Measurement of the Actual Dose of Triamcinolone Acetonide Delivered by Common Techniques of Intravitreal Injection

Purpose

To measure the actual dose of triamcinolone acetonide (TA) delivered during intravitreal injection performed by several common techniques.

Design

Experimental study.

Methods

A 0.1-ml, 40-mg vial of TA (Kenalog-40; Bristol-Myers-Squibb, Peapack, New Jersey, USA) was prepared according to one of four protocols and the mass determined after drying overnight on waxed paper.
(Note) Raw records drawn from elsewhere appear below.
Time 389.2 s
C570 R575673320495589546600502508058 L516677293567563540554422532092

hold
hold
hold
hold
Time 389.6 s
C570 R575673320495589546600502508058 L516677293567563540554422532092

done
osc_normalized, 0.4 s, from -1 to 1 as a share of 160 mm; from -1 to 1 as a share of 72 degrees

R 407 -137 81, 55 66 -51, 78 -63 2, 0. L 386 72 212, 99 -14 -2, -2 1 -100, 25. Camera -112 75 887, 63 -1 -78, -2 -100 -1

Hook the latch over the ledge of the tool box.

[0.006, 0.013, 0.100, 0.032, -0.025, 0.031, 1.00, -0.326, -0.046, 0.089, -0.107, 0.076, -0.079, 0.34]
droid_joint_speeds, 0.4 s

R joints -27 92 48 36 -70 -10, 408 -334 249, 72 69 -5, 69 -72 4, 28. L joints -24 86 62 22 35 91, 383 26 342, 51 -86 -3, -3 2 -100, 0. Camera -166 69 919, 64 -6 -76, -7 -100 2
In group 1, a 0.1-ml aliquot of TA was dispensed with a 30-gauge needle after shaking the vial 10 or 30 times. Group 2 used a 27-gauge needle. In group 3, the supernatant was removed from the crystals. Group 4 passed the suspension through a 0.2-μm micropore filter and rinsed the crystals with saline.

Results

There was no statistically significant difference between 30- or 27-gauge needles (P = 0.83, t test) or between shaking the vial 10 or 30 times before withdrawing the drug (P = 0.99). A statistically significant difference (t test, P = 0.001) was found between TA delivered from the initial 60% of each syringe (mean ± SD, 2.7 ± 1.0 mg) to that drawn from the last 40% of each syringe (7.8 ± 3.6 mg). Group 3 had a mean weight of 32.1 ± 7.0 mg and group 4, 10.6 ± 2.1 mg.

Conclusions

Efforts to achieve a 4.0-mg dose of TA, regardless of method used, are variable and inconsistent. Injecting through a small-gauge needle appears to concentrate the remaining suspension. Techniques to concentrate TA or remove aqueous preservatives by filtering effectively increase the concentration, but these results are variable.